The Washingtonians did not help 500,000
alcoholics - the vast majority of their
membership make-up rapidly evolved to be
non-alcoholic temperance advocates and
adolescents.
Arthur
-----Original Message-----
From: AAHistoryLovers@yahoogroups.com
[mailto:AAHistoryLovers@yahoogroups.com] On Behalf Of Bill Lash
Sent: Friday, January 23, 2009 6:03 PM
To: AAHistoryLovers@yahoogroups.com
Subject: [AAHistoryLovers] AA History presentation - Califon NJ - 7 Feb 2009
The Spiritual Awakenings Group of Bernardsville,
New Jersey presents two great presentations on
AA history & pre-AA history:
"The History of the AA book 'Twelve Steps &
Twelve Traditions' and what AA was like in the
N.Y.C. Area from 1949 to 1959"
with Matt D. from East Ridge NY
AND
"A Re-Enactment of a Washingtonian Temperance
Meeting"
with April K. from Lebanon Township NJ
on Saturday, February 7th, 2009
from 1:00PM - 5:00PM
at the
Fairmont Presbyterian Church Community House
247 County Route 517
(across from the Fairmont Cemetery)
Califon, New Jersey 07830
Matt D. is the son-in-law of Tom P. Tom helped
AA co-founder Bill W. write and edit AA's
"Twelve Steps & Twelve Traditions"(1952), the
stories in the second edition of the Big Book
(1955), and "Alcoholics Anonymous Comes of
Age" (1957), and was a major participant at
the AA World Service Office in N.Y.C. from
1949 to 1959. Tom was also sponsored at
different times by AA's co-founders Dr.
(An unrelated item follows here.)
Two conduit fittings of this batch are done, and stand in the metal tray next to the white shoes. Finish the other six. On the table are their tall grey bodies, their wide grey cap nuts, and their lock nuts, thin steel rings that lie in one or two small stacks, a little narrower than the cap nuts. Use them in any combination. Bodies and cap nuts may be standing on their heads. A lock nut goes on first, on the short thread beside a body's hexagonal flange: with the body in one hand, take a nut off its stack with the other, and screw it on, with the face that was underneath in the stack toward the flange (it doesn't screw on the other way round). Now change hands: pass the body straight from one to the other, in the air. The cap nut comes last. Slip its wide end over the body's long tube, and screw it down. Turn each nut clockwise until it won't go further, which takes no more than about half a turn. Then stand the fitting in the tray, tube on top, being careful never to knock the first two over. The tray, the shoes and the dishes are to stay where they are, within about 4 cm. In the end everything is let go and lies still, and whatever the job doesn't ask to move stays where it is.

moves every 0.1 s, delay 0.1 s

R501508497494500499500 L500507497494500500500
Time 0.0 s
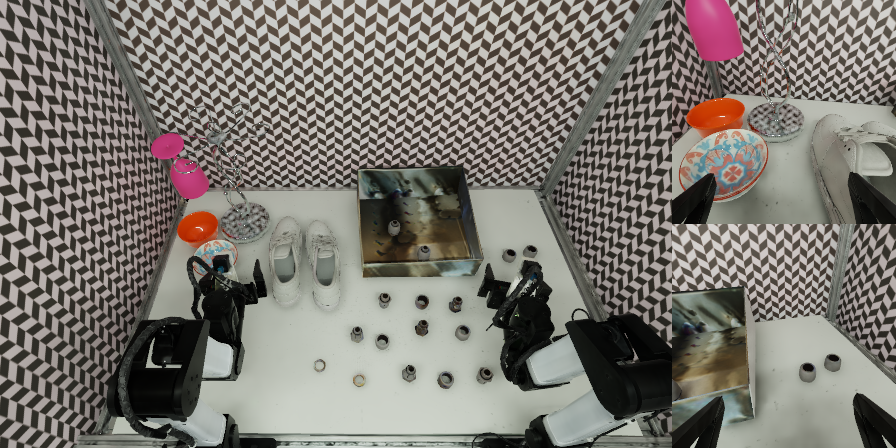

Bob
and Bill W. Matt has spoken at length with
Tom and has studied all of Tom's writings and
talks about that period of time in AA history.
The Washingtonians were a temperance society
in the mid-1800s that, in the first five
years of their existence, helped approximately
500,000 alcoholics. Five years later they
self-destructed, never to be heard from again.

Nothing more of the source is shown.